VLFIs should prepare to comply with this new rule by its effective date of October 1, 2025.
The Challenge to the Rule
A group of financial trade associations and banks filed suit in the Southern District of Mississippi challenging the final rule as improperly imposing an expansive and complex new regulatory regime on overdraft services offered by VLFIs, replete with de facto price caps and significant restrictions on the terms under which overdraft services can be offered.
The plaintiffs bring four challenges to the rule under the Administrative Procedure Act (APA), TILA, and the Consumer Financial Protection Act (CFPA).
First, they allege that the CFPB exceeded its statutory authority under TILA by interpreting “Credit” as encompassing overdraft services, and amending “Finance Charge” to include “Above Breakeven Overdraft Credit.” This, they argue, implicates the major questions doctrine—which bars agencies from making major policy decisions without clear congressional authorization—because the final rule will likely impact millions of Americans and billions of dollars of transactions.

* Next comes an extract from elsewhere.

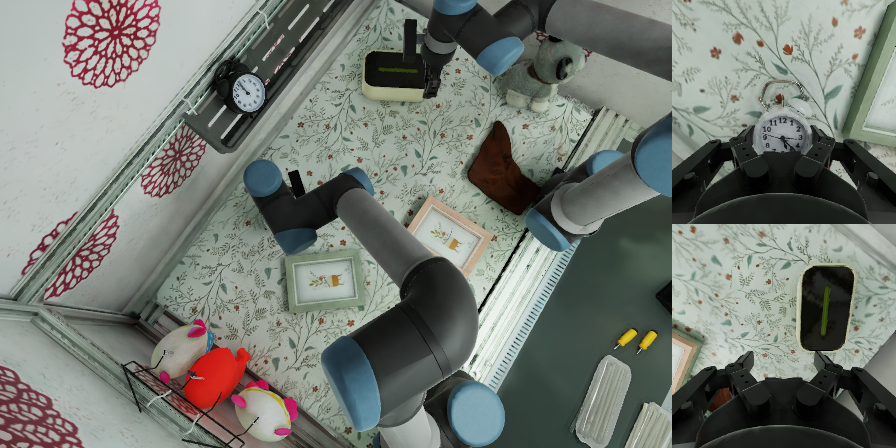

Second, the plaintiffs allege the CFPB exceeded its statutory under TILA by imposing substantive credit restrictions when TILA is merely a disclosure statute. They argue this, too, implicates the major questions doctrine.
Third, the plaintiffs allege that the CFPB exceeded its statutory authority under the CFPA by imposing an unlawful fee cap on discretionary overdraft services because the CFPA itself expressly prohibits this kind of fee cap: the CFPB is prohibited from “establish[ing] a usury limit applicable to an extension of credit offered or made by a covered person to a consumer.”
Finally, the plaintiffs allege that the rule is arbitrary and capricious in violation of the APA because, among other things, it: (1) contains an inadequate cost-benefit analysis; (2) does not explain the change in the CFPB’s interpretation of TILA—namely, the CFPB’s reinterpretation of the definition of “Credit” as encompassing overdraft services; and (3) targets large institutions by imposing a $10 billion asset threshold, but ignores smaller financial institutions that similarly charge overdraft fees.
What Do I Need To Do?
VLFIs should consider what changes they need to make to their overdraft services to comply with the new rule by October 1, 2025, assuming that the new rule survives legal challenge.
That said, the legal challenge here has a meaningful chance of success. Recently, courts have been more willing to strike down rules under the major questions doctrine. It is also unclear how much genuine resistance the CFPB will put up in response to this challenge given the forthcoming change in administration. Assuming the new administration does not support this rule, it would likely be more efficient for the CFPB to allow the rule to be challenged and struck down than for it to attempt to repeal the rule, which will require a formal notice-and-comment rulemaking.